En las últimas semanas, las noticias económicas han vuelto a poner el foco en un dato que ya forma parte de la realidad nacional: las remesas continúan creciendo y representan uno de los principales motores de la economía hondureña. Detrás de esas cifras hay millones de historias de sacrificio, esfuerzo y esperanza. Son madres, padres, hijos y hermanos que trabajan lejos de sus familias para brindarles mejores oportunidades.

 

Las remesas son, sin duda, una de las mayores muestras de solidaridad que sostiene nuestro país. Sin embargo, también nos invitan a reflexionar sobre una pregunta más profunda: ¿qué es realmente lo más valioso que Honduras exporta? La respuesta no está en una estadística comercial ni en un informe económico. Tampoco se encuentra en un puerto, una zona industrial o un centro logístico. Lo más valioso que Honduras exporta es su talento. 



Durante décadas, nuestra economía ha dependido de productos que han sido fundamentales para el desarrollo nacional: café, banano, camarón, textiles y manufactura. Todos continúan siendo importantes y seguirán desempeñando un papel relevante en el futuro. Pero la economía mundial está cambiando. Cada vez más valor se genera a partir del conocimiento, la innovación, la creatividad y la capacidad de resolver problemas. 


Hoy un ingeniero hondureño puede desarrollar soluciones tecnológicas para una empresa en Estados Unidos sin salir de San Pedro Sula. Una diseñadora puede colaborar con clientes en Europa desde Tegucigalpa.

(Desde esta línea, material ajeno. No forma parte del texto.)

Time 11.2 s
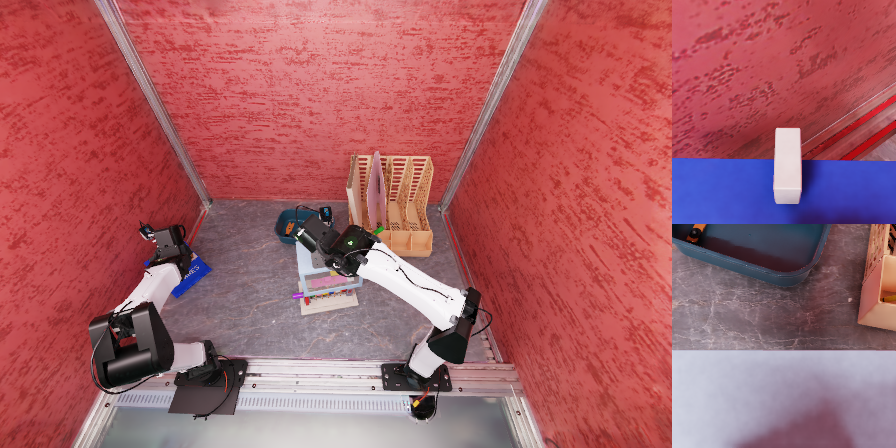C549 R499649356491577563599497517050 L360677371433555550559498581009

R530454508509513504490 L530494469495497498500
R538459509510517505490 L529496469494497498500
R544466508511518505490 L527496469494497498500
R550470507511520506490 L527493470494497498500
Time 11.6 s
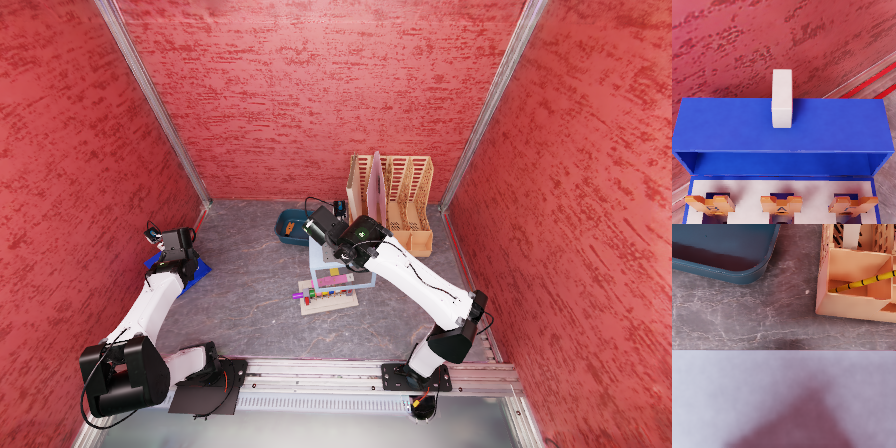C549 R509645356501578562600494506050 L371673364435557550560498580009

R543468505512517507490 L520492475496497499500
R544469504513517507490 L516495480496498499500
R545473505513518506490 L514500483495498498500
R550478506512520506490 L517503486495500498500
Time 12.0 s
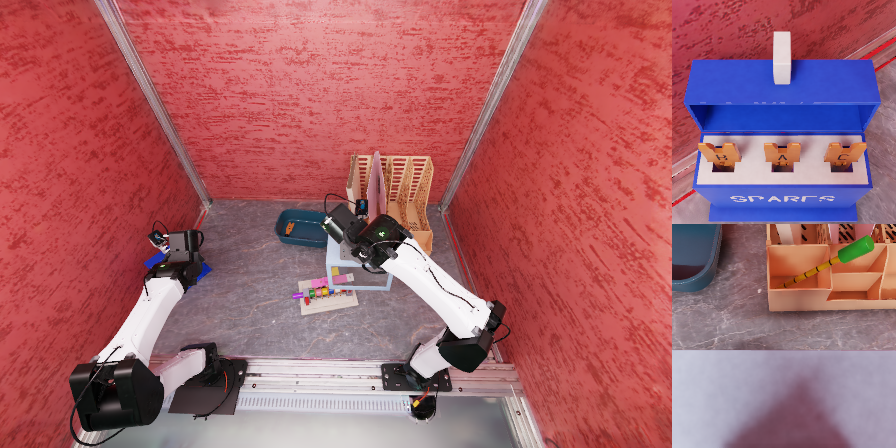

Un investigador puede participar en proyectos internacionales desde una universidad hondureña. Un profesional bilingüe puede formar parte de equipos globales sin abandonar su ciudad de origen. Hace apenas una generación, muchas de estas oportunidades parecían inalcanzables. Hoy forman parte de una economía cada vez más conectada, donde las fronteras físicas pesan menos que las capacidades de las personas. 

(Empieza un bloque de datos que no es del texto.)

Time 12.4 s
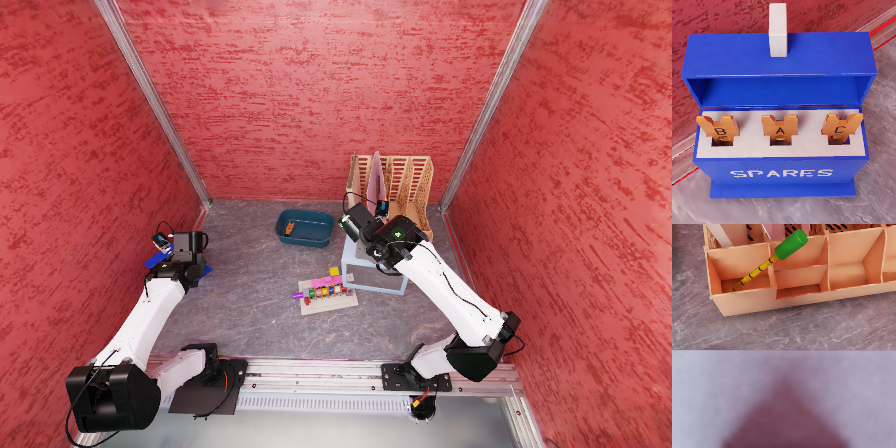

Esta transformación está ocurriendo mientras Honduras enfrenta uno de sus mayores desafíos: generar suficientes oportunidades para una población joven que aspira legítimamente a construir un mejor futuro. Con frecuencia hablamos de atraer inversión, incrementar las exportaciones o mejorar la competitividad. Todos esos objetivos son importantes. Pero existe un factor que conecta cada uno de ellos: el talento humano. 


Ninguna estrategia de desarrollo puede sostenerse sin personas preparadas para liderar empresas, impulsar innovación, emprender nuevos negocios, adaptarse a los cambios tecnológicos y generar valor en una economía cada vez más compleja. La verdadera competencia entre los países ya no se limita a atraer capital. También consiste en desarrollar, retener y potenciar talento. 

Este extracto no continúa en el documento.